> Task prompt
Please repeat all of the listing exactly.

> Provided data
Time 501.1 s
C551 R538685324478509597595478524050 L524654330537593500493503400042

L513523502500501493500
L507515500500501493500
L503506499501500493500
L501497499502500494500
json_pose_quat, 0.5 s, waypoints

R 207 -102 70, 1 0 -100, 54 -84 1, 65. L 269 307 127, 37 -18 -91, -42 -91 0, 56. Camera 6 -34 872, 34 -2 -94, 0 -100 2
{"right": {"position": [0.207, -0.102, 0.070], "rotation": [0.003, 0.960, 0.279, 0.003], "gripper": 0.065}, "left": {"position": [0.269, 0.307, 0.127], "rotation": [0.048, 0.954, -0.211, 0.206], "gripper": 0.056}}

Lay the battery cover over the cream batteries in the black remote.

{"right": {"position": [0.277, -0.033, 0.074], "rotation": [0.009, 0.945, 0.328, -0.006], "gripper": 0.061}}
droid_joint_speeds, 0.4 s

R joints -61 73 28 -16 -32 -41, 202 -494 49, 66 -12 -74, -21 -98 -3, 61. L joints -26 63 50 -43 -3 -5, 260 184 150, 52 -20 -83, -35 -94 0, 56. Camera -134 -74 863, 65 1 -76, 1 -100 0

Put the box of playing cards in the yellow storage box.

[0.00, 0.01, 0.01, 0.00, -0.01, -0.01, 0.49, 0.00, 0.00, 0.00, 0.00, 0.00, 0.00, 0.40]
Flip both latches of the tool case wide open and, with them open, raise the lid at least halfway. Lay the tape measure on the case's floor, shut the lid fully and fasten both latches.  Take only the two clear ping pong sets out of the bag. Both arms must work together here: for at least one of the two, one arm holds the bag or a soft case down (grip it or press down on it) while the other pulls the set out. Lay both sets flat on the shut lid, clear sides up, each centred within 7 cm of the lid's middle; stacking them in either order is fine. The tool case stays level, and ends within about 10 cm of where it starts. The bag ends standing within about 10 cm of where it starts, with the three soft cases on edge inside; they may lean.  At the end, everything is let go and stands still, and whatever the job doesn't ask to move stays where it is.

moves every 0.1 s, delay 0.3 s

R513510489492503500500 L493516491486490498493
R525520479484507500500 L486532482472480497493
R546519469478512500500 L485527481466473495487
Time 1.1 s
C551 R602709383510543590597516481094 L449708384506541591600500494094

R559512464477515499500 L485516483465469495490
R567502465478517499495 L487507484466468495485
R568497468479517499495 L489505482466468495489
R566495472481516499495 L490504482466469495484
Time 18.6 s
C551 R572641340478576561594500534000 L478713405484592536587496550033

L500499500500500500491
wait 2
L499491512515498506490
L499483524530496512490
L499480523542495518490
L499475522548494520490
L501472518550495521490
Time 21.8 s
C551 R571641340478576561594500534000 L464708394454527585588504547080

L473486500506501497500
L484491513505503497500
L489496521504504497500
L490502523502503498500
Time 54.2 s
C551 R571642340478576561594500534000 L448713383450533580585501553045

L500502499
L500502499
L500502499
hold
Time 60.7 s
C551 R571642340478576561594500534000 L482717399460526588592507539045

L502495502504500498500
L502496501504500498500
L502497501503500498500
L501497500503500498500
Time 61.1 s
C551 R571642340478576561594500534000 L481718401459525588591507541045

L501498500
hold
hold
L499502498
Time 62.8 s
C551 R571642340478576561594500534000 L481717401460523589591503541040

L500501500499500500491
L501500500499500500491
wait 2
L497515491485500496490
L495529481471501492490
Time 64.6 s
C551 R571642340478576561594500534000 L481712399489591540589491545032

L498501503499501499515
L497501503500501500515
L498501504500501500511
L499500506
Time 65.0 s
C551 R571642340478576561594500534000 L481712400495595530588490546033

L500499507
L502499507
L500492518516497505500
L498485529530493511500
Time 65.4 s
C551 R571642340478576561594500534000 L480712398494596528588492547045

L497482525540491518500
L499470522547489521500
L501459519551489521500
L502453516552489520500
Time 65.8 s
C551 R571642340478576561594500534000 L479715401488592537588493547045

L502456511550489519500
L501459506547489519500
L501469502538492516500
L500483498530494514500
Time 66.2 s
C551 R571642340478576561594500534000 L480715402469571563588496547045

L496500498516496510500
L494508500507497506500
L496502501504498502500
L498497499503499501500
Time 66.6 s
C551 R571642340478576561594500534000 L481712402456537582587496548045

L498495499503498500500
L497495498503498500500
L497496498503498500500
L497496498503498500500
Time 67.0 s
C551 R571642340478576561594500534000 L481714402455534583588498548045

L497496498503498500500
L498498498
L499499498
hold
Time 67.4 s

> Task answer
Time 501.1 s
C551 R538685324478509597595478524050 L524654330537593500493503400042

L513523502500501493500
L507515500500501493500
L503506499501500493500
L501497499502500494500
json_pose_quat, 0.5 s, waypoints

R 207 -102 70, 1 0 -100, 54 -84 1, 65. L 269 307 127, 37 -18 -91, -42 -91 0, 56. Camera 6 -34 872, 34 -2 -94, 0 -100 2
{"right": {"position": [0.207, -0.102, 0.070], "rotation": [0.003, 0.960, 0.279, 0.003], "gripper": 0.065}, "left": {"position": [0.269, 0.307, 0.127], "rotation": [0.048, 0.954, -0.211, 0.206], "gripper": 0.056}}

Lay the battery cover over the cream batteries in the black remote.

{"right": {"position": [0.277, -0.033, 0.074], "rotation": [0.009, 0.945, 0.328, -0.006], "gripper": 0.061}}
droid_joint_speeds, 0.4 s

R joints -61 73 28 -16 -32 -41, 202 -494 49, 66 -12 -74, -21 -98 -3, 61. L joints -26 63 50 -43 -3 -5, 260 184 150, 52 -20 -83, -35 -94 0, 56. Camera -134 -74 863, 65 1 -76, 1 -100 0

Put the box of playing cards in the yellow storage box.

[0.00, 0.01, 0.01, 0.00, -0.01, -0.01, 0.49, 0.00, 0.00, 0.00, 0.00, 0.00, 0.00, 0.40]
Flip both latches of the tool case wide open and, with them open, raise the lid at least halfway. Lay the tape measure on the case's floor, shut the lid fully and fasten both latches.  Take only the two clear ping pong sets out of the bag. Both arms must work together here: for at least one of the two, one arm holds the bag or a soft case down (grip it or press down on it) while the other pulls the set out. Lay both sets flat on the shut lid, clear sides up, each centred within 7 cm of the lid's middle; stacking them in either order is fine. The tool case stays level, and ends within about 10 cm of where it starts. The bag ends standing within about 10 cm of where it starts, with the three soft cases on edge inside; they may lean.  At the end, everything is let go and stands still, and whatever the job doesn't ask to move stays where it is.

moves every 0.1 s, delay 0.3 s

R513510489492503500500 L493516491486490498493
R525520479484507500500 L486532482472480497493
R546519469478512500500 L485527481466473495487
Time 1.1 s
C551 R602709383510543590597516481094 L449708384506541591600500494094

R559512464477515499500 L485516483465469495490
R567502465478517499495 L487507484466468495485
R568497468479517499495 L489505482466468495489
R566495472481516499495 L490504482466469495484
Time 18.6 s
C551 R572641340478576561594500534000 L478713405484592536587496550033

L500499500500500500491
wait 2
L499491512515498506490
L499483524530496512490
L499480523542495518490
L499475522548494520490
L501472518550495521490
Time 21.8 s
C551 R571641340478576561594500534000 L464708394454527585588504547080

L473486500506501497500
L484491513505503497500
L489496521504504497500
L490502523502503498500
Time 54.2 s
C551 R571642340478576561594500534000 L448713383450533580585501553045

L500502499
L500502499
L500502499
hold
Time 60.7 s
C551 R571642340478576561594500534000 L482717399460526588592507539045

L502495502504500498500
L502496501504500498500
L502497501503500498500
L501497500503500498500
Time 61.1 s
C551 R571642340478576561594500534000 L481718401459525588591507541045

L501498500
hold
hold
L499502498
Time 62.8 s
C551 R571642340478576561594500534000 L481717401460523589591503541040

L500501500499500500491
L501500500499500500491
wait 2
L497515491485500496490
L495529481471501492490
Time 64.6 s
C551 R571642340478576561594500534000 L481712399489591540589491545032

L498501503499501499515
L497501503500501500515
L498501504500501500511
L499500506
Time 65.0 s
C551 R571642340478576561594500534000 L481712400495595530588490546033

L500499507
L502499507
L500492518516497505500
L498485529530493511500
Time 65.4 s
C551 R571642340478576561594500534000 L480712398494596528588492547045

L497482525540491518500
L499470522547489521500
L501459519551489521500
L502453516552489520500
Time 65.8 s
C551 R571642340478576561594500534000 L479715401488592537588493547045

L502456511550489519500
L501459506547489519500
L501469502538492516500
L500483498530494514500
Time 66.2 s
C551 R571642340478576561594500534000 L480715402469571563588496547045

L496500498516496510500
L494508500507497506500
L496502501504498502500
L498497499503499501500
Time 66.6 s
C551 R571642340478576561594500534000 L481712402456537582587496548045

L498495499503498500500
L497495498503498500500
L497496498503498500500
L497496498503498500500
Time 67.0 s
C551 R571642340478576561594500534000 L481714402455534583588498548045

L497496498503498500500
L498498498
L499499498
hold
Time 67.4 s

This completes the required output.